Лушка не отвернулась, не отошла в сторону, не закрыла лица платком. Спокойно смотрела она, как торопливо отсыпает Давыдов табак из кисета, так же спокойно сказала:

— Пошли, Сема. А ты, дядя Николай, лучше воров стереги, а не тех, кто по степи любовь пасет. Не одни злые люди ночью гуляют…

Дядя Николай коротко хохотнул, фамильярно похлопал Лушку по плечу:

— Да ить, милая Луша… ночное дело — темное: кто — любовь пасет, а кто — чужое несет. Мое дело сторожевое, окликать каждого, охранять ветряк, потому что в нем колхозный хлеб, а не кизеки. Ну, спасибо за табачок. Счастливо вам! Желаю удачи…





— На кой черт ты ввязываешься в разговоры? Отошла бы в сторону, может, он и не узнал бы тебя, — с нескрываемым раздражением сказал Давыдов, когда они остались одни.

— Мне не шестнадцать лет, и я не девка, чтобы мне стесняться всякого старого дурака, — сухо ответила Лушка.

— Но все-таки…

— Что все-таки?

— Зачем тебе все это надо на выставку выставлять?

— Да что он мне, родный папаша или свекор?

— Не понимаю я тебя…

— А ты понатужься да пойми.

Давыдов не видел в темноте, но по голосу догадался, что Лушка улыбается. Раздосадованный ее беспечностью к своей собственной женской репутации и полным пренебрежением к приличиям, он с жаром воскликнул:

— Да пойми же, дурочка, что я о тебе беспокоюсь!

Еще суше Лушка ответила:

— Не трудись.
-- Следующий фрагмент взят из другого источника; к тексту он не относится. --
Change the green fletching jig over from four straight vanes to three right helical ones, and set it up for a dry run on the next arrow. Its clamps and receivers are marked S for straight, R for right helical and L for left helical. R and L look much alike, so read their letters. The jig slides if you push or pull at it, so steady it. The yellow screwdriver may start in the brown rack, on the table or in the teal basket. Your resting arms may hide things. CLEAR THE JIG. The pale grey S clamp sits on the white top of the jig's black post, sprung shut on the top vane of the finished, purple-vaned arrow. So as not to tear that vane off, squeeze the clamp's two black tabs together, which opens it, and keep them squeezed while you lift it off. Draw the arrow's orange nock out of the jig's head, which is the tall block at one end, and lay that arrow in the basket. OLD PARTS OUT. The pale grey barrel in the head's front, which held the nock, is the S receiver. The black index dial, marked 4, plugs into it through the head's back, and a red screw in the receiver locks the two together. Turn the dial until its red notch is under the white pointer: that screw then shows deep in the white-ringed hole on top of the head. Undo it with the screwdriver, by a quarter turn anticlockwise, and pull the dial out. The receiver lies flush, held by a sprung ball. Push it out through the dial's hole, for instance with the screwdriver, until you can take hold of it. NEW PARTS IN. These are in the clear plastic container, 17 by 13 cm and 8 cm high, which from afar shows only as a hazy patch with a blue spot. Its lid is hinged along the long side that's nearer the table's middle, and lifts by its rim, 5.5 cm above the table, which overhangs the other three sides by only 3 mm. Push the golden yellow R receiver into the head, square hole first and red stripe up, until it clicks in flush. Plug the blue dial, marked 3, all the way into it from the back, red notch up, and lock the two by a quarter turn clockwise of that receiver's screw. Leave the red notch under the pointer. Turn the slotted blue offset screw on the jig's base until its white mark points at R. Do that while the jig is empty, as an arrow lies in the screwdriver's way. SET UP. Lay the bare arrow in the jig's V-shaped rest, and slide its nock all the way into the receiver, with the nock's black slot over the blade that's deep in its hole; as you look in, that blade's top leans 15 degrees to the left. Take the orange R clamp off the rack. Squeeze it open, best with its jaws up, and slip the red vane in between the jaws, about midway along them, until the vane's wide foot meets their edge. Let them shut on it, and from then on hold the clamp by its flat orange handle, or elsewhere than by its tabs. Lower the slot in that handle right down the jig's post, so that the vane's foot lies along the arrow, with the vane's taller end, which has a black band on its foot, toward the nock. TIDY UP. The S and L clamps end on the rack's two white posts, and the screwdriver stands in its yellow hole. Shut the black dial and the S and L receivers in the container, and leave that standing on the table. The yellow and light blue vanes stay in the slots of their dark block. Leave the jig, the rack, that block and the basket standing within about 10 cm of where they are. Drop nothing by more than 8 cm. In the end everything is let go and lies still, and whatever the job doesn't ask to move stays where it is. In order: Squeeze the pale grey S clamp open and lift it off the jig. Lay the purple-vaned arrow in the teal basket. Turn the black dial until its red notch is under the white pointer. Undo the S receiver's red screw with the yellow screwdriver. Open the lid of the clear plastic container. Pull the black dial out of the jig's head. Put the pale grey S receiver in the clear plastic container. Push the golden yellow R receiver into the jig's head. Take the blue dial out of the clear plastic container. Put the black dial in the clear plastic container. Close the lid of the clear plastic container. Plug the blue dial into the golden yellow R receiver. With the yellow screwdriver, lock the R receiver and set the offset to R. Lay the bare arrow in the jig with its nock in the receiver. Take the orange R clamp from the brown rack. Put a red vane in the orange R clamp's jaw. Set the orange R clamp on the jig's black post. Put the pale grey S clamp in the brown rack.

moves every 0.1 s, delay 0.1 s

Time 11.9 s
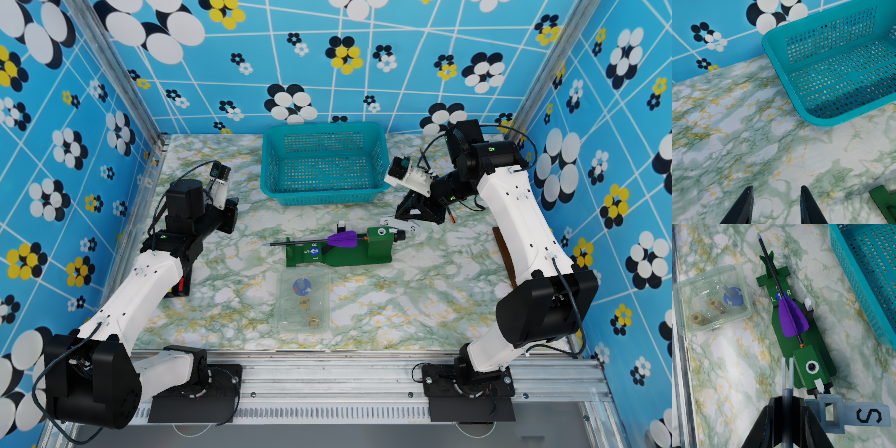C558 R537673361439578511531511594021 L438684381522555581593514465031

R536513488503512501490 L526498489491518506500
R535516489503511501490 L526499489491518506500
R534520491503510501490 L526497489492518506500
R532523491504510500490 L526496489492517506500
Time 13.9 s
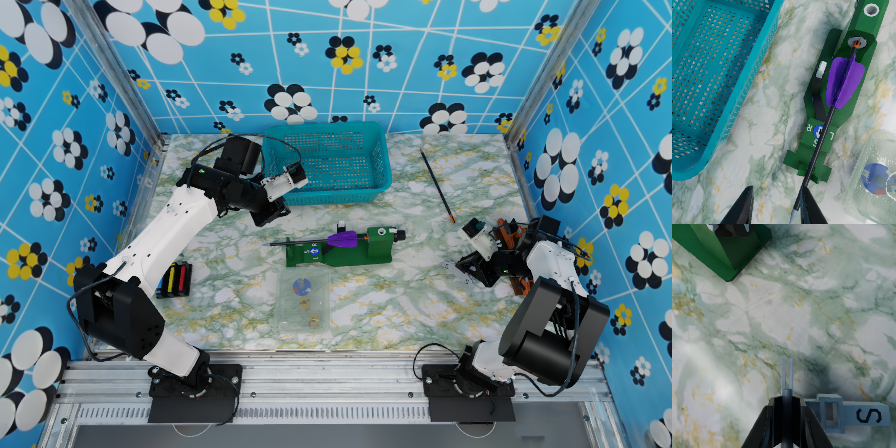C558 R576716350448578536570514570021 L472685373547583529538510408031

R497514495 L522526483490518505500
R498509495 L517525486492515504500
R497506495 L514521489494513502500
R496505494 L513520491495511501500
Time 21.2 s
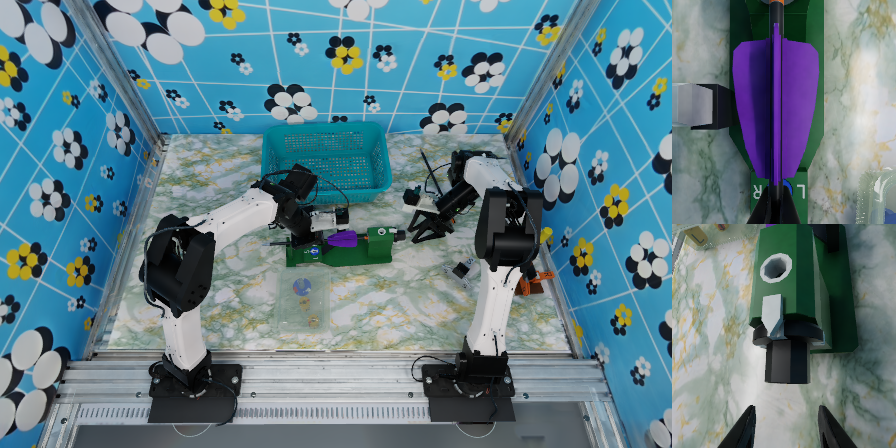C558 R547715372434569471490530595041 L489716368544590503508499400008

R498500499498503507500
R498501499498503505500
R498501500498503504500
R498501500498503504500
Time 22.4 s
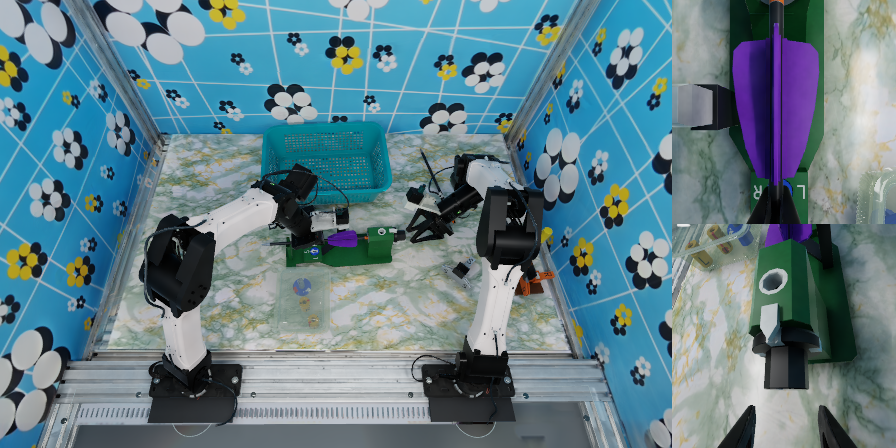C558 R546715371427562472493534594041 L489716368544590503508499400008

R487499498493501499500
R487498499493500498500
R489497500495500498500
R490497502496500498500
Я как-нибудь сама. Ты о себе беспокойся.

— Я и о себе беспокоюсь.

Лушка сразу остановилась, вплотную придвинулась к Давыдову. В голосе ее зазвучало злорадное торжество:

— Вот с этого ты и начинал бы, миленочек! Ты только о себе беспокоишься, и тебе стало досадно, что именно тебя с бабой ночью в степи увидели. А дяде Николаю все равно, с кем ты по ночам блудишь.

— При чем тут — «блудишь»? — озлился Давыдов.
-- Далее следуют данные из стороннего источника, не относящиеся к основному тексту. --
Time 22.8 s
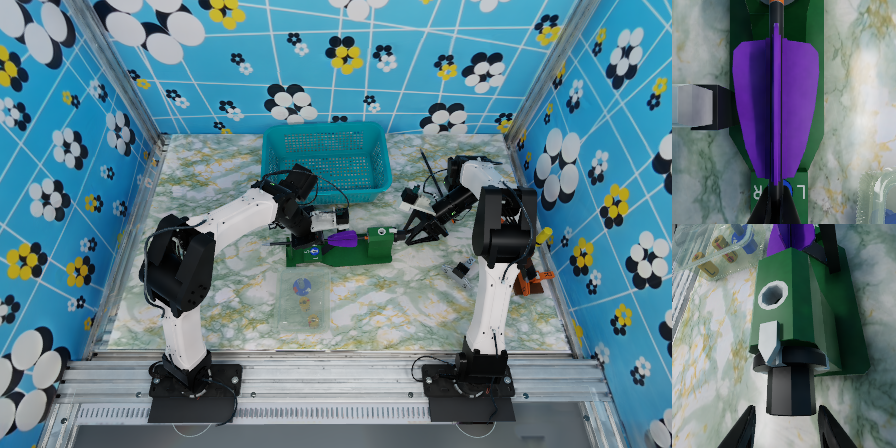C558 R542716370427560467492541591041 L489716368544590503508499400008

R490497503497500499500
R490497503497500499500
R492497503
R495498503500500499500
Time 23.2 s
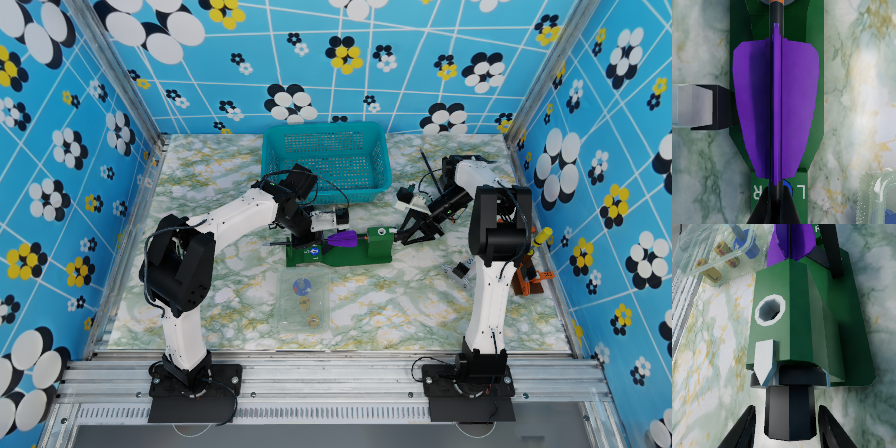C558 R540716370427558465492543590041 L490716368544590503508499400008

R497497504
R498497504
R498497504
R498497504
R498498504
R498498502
— А что иначе? Дядя Николай пожил на свете и знает, что ты со мной сюда ночью пришел не ежевику собирать. И тебе стало страшно, что́ о тебе подумают в Гремячем добрые люди, честные колхозники. Так ведь? Тебе наплевать на меня! Не со мной, так с другой ты все равно гулял бы за хутором. Но тебе и грешить хочется и в холодке, в тени, хочется остаться, чтобы никто про твои блудни не знал. Вот ты какой, оказывается, жук! А так, миленочек, не бывает, чтобы всю жизнь в холодке спасаться. Эх ты, а ишо матрос! Как же это у тебя так получается? Я не боюсь, а ты боишься? Выходит, что я мужчина, а ты баба, так, что ли?
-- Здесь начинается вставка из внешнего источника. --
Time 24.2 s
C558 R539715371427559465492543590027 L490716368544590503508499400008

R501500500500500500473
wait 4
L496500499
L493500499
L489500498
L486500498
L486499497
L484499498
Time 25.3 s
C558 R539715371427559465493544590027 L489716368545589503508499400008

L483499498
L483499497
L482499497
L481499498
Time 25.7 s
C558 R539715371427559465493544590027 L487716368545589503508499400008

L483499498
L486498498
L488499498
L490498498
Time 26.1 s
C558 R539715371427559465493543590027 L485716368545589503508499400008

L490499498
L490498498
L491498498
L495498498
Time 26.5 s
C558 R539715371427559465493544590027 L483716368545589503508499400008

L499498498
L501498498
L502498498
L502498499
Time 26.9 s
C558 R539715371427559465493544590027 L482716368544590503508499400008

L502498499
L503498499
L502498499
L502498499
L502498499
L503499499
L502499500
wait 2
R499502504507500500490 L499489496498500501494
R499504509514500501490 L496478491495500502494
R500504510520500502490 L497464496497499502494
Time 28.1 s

Лушка была настроена скорее шутливо, чем воинственно, но по всему было видно, что она уязвлена поведением своего возлюбленного. Помолчав немного, презрительно поглядывая на него сбоку, она вдруг быстро сняла черную сатиновую юбку, сказала тоном приказа:

— Раздевайся!

— Ты спятила! Для чего это?

— Наденешь мою юбку, а я — твои штаны. Это будет по справедливости! Кто как себя ведет в этой жизненке, тому и носить то, что положено. Ну, поторапливайся!